On 12/20, Tejun Heo wrote:
>
> For #1, The only necessary condition is that curr_nr visible at free
> is from after the allocation of the element being freed (details in
> the comment).  For most cases, this is true without any barrier but
> there can be fringe cases where the allocated pointer is passed to the
> freeing task without going through memory barriers.  To cover this
> case, wmb is necessary before returning from allocation and rmb is
> necessary before reading curr_nr.  IOW,
>
> 	ALLOCATING TASK			FREEING TASK
>
> 	update pool state after alloc;
> 	wmb();
> 	pass pointer to freeing task;
> 					read pointer;
> 					rmb();
> 					read pool state to free;
>
> The wmb can be the implied one from unlocking pool->lock and smp_mb()
> in mempool_free() can be replaced with smp_rmb().

OK... I do not know if this is the bug or not, but I agree this race
is possible.

> Furthermore, mempool_alloc() is already holding pool->lock when it
> decides that it needs to wait.  There is no reason to do unlock - add
> waitqueue - test condition again.  It can simply add itself to
> waitqueue while holding pool->lock and then unlock and sleep.

Confused. I agree, we can hold pool->lock until schedule(). But, at
the same time, why should we hold it?

Or I missed the reason why we must not unlock before prepare_to_wait?

> --- work.orig/mm/mempool.c
> +++ work/mm/mempool.c
> @@ -223,29 +223,31 @@ repeat_alloc:
>  	spin_lock_irqsave(&pool->lock, flags);
>  	if (likely(pool->curr_nr)) {
>  		element = remove_element(pool);
> +		/* implied wmb in unlock is faired with rmb in mempool_free() */
>  		spin_unlock_irqrestore(&pool->lock, flags);

Not really afaics. unlock() doesn't imply wmb().

So, if some thread does PTR = mempool_alloc(), the "final" store to PTR
can leak into the critical section, and it can be reordered inside this
section with --curr_nr.

See the fat comment about set_current_state() in prepare_to_wait().

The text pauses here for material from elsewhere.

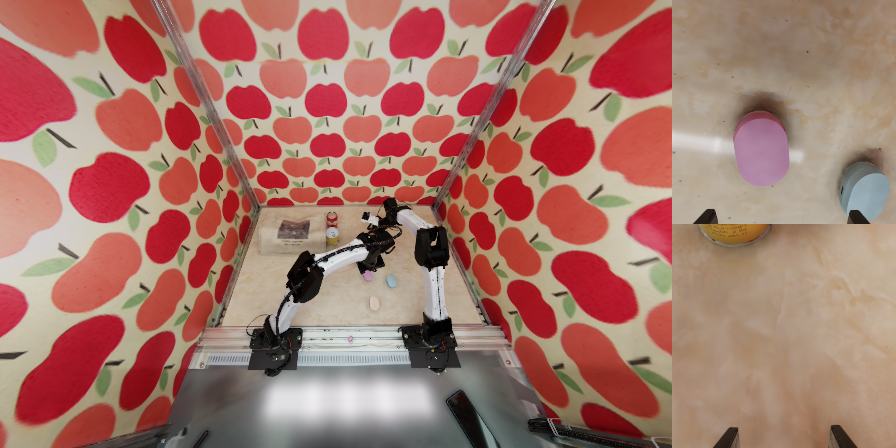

> @@ -265,7 +267,39 @@ void mempool_free(void *element, mempool
>  	if (unlikely(element == NULL))
>  		return;
>  
> -	smp_mb();
> +	/*
> +	 * Paired with implied wmb of @pool->lock in mempool_alloc().  The
> +	 * preceding read is for @element and the following @pool->curr_nr.
> +	 * This ensures that the visible value of @pool->curr_nr is from
> +	 * after the allocation of @element.  This is necessary for fringe
> +	 * cases where @element was passed to this task without going
> +	 * through barriers.
> +	 *
> +	 * For example, assume @p is %NULL at the beginning and one task
> +	 * performs "p = mempool_alloc(...);" while another task is doing
> +	 * "while (!p) cpu_relax(); mempool_free(p, ...);".  This function
> +	 * may end up using curr_nr value which is from before allocation
> +	 * of @p without the following rmb.
> +	 */
> +	smp_rmb();
> +
> +	/*
> +	 * For correctness, we need a test which is guaranteed to trigger
> +	 * if curr_nr + #allocated == min_nr.  Testing curr_nr < min_nr
> +	 * without locking achieves that and refilling as soon as possible
> +	 * is desirable.
> +	 *
> +	 * Because curr_nr visible here is always a value after the
> +	 * allocation of @element, any task which decremented curr_nr below
> +	 * min_nr is guaranteed to see curr_nr < min_nr unless curr_nr gets
> +	 * incremented to min_nr afterwards.  If curr_nr gets incremented
> +	 * to min_nr after the allocation of @element, the elements
> +	 * allocated after that are subject to the same guarantee.
> +	 *
> +	 * Waiters happen iff curr_nr is 0 and the above guarantee also
> +	 * ensures that there will be frees which return elements to the
> +	 * pool waking up the waiters.
> +	 */
>  	if (pool->curr_nr < pool->min_nr) {
>  		spin_lock_irqsave(&pool->lock, flags);
>  		if (pool->curr_nr < pool->min_nr) {

Just to check my understanding...

IOW. Whatever we do, we can race with other threads and miss "curr_nr < min_nr"
condition. But this is fine, unless this element (which we are going to free)
was the reason for this condition. Otherwise we can rely on another mempool_free(),
the waiters in mempool_alloc() can never hang forever.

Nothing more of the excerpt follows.